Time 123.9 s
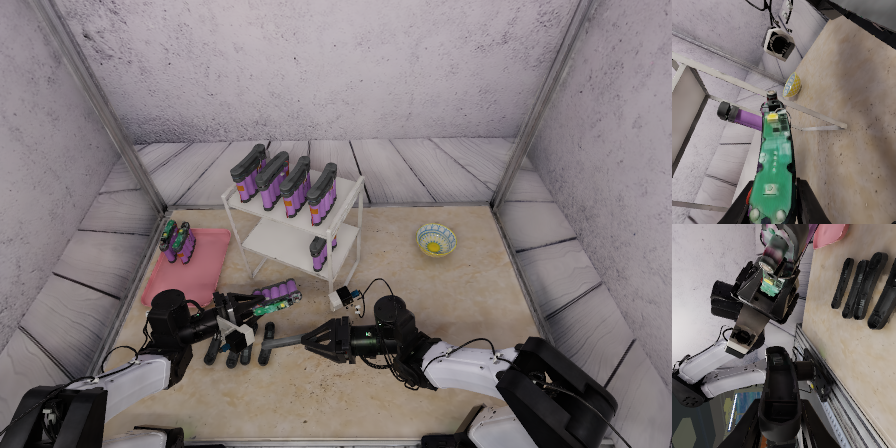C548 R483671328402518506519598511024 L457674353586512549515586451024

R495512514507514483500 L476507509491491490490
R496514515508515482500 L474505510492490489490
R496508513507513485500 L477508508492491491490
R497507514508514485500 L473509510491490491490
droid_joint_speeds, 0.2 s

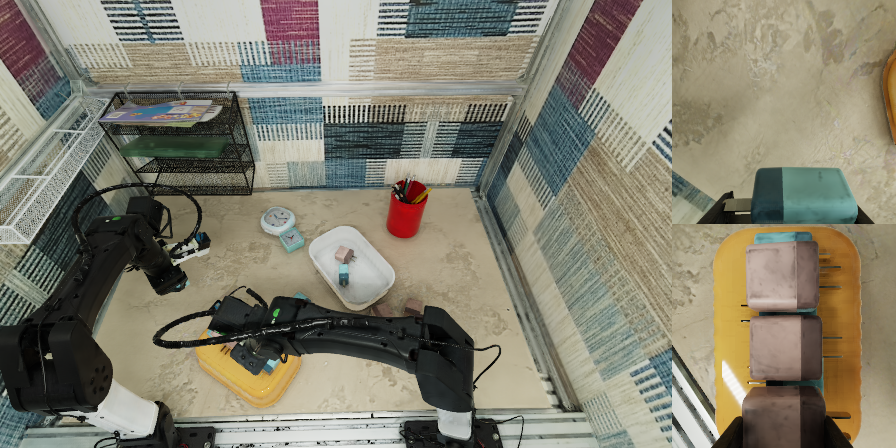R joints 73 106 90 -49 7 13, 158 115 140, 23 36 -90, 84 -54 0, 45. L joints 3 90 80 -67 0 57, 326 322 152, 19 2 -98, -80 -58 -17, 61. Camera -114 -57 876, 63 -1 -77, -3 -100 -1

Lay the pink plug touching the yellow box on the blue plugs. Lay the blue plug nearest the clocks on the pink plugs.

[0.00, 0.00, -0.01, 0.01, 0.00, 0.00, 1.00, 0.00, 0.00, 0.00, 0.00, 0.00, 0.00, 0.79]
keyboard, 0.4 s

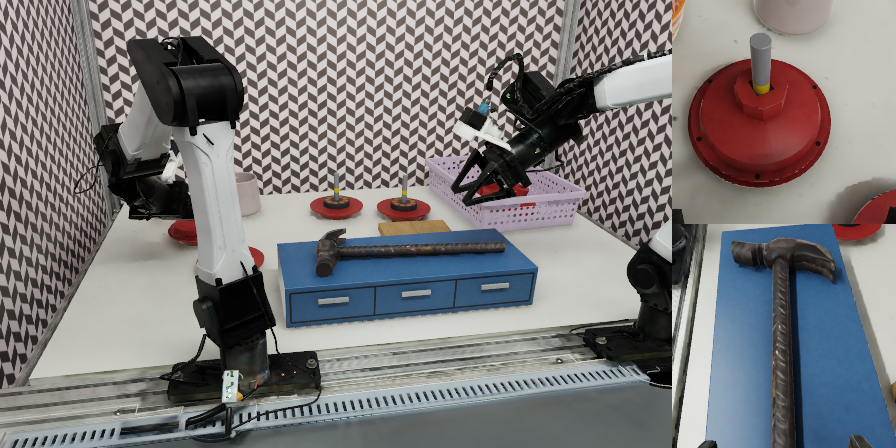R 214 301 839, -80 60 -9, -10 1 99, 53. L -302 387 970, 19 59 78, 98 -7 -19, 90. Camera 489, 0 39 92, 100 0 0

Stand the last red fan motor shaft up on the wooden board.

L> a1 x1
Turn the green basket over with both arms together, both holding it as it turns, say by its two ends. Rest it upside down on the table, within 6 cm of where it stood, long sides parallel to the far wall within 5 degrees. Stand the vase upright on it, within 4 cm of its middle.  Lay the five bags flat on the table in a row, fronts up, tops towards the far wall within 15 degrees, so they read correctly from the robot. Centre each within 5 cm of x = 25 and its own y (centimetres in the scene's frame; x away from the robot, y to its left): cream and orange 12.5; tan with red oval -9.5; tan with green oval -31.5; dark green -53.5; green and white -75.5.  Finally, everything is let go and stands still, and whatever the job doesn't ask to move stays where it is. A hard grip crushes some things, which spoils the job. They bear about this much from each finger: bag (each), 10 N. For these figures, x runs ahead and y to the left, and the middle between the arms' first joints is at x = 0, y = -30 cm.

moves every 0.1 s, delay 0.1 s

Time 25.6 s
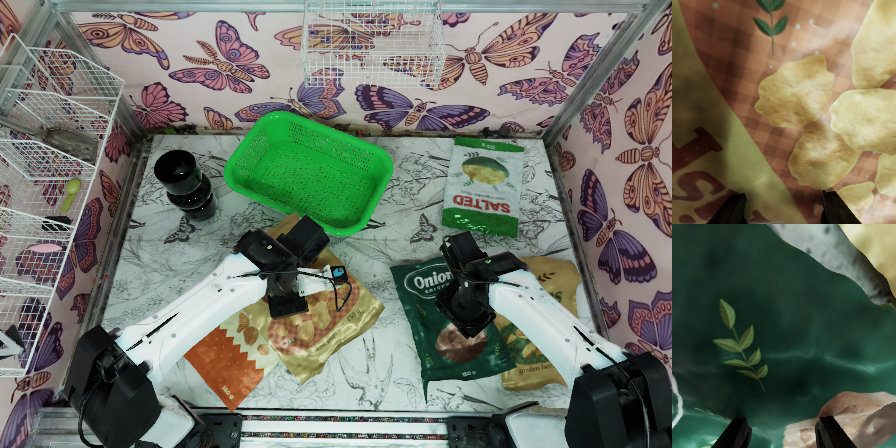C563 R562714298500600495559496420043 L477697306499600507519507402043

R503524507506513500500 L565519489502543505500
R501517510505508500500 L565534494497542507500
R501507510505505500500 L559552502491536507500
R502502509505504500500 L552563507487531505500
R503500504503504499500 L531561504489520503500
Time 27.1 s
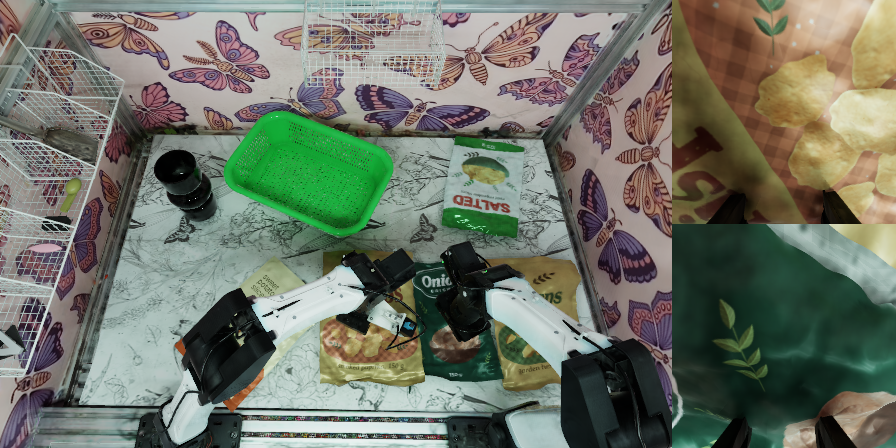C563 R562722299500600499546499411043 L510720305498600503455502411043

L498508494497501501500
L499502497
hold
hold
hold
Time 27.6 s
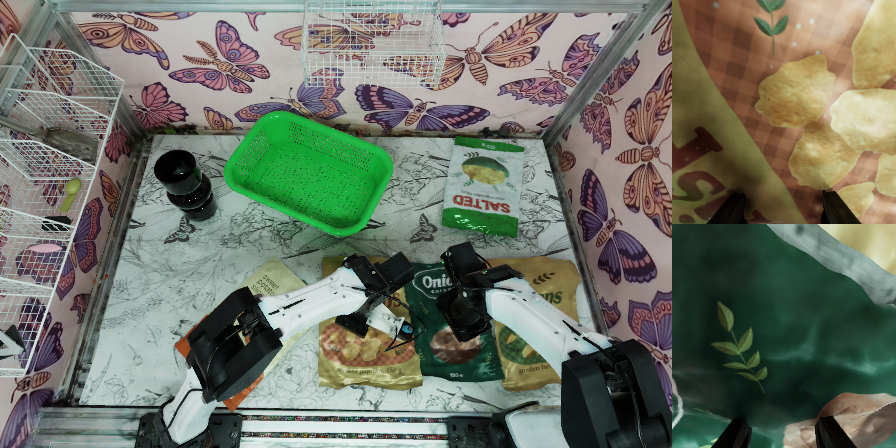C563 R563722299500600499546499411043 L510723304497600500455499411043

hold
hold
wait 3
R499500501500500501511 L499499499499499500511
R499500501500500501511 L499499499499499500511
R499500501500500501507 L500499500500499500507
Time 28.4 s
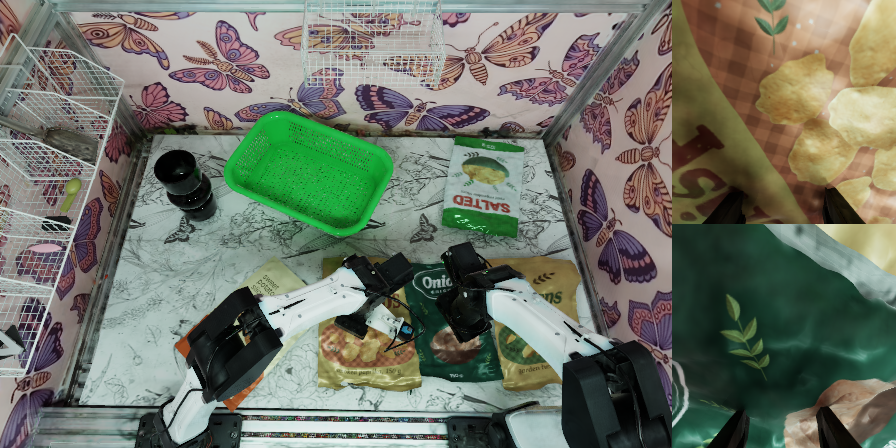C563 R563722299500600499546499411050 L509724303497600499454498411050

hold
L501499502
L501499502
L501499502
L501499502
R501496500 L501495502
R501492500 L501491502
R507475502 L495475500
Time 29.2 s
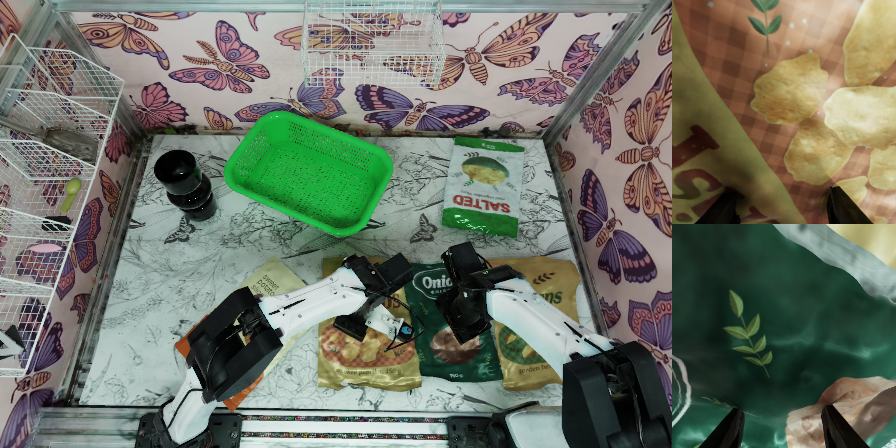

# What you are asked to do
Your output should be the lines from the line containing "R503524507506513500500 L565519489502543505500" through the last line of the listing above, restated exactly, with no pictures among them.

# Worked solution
R503524507506513500500 L565519489502543505500
R501517510505508500500 L565534494497542507500
R501507510505505500500 L559552502491536507500
R502502509505504500500 L552563507487531505500
R503500504503504499500 L531561504489520503500
Time 27.1 s
C563 R562722299500600499546499411043 L510720305498600503455502411043

L498508494497501501500
L499502497
hold
hold
hold
Time 27.6 s
C563 R563722299500600499546499411043 L510723304497600500455499411043

hold
hold
wait 3
R499500501500500501511 L499499499499499500511
R499500501500500501511 L499499499499499500511
R499500501500500501507 L500499500500499500507
Time 28.4 s
C563 R563722299500600499546499411050 L509724303497600499454498411050

hold
L501499502
L501499502
L501499502
L501499502
R501496500 L501495502
R501492500 L501491502
R507475502 L495475500
Time 29.2 s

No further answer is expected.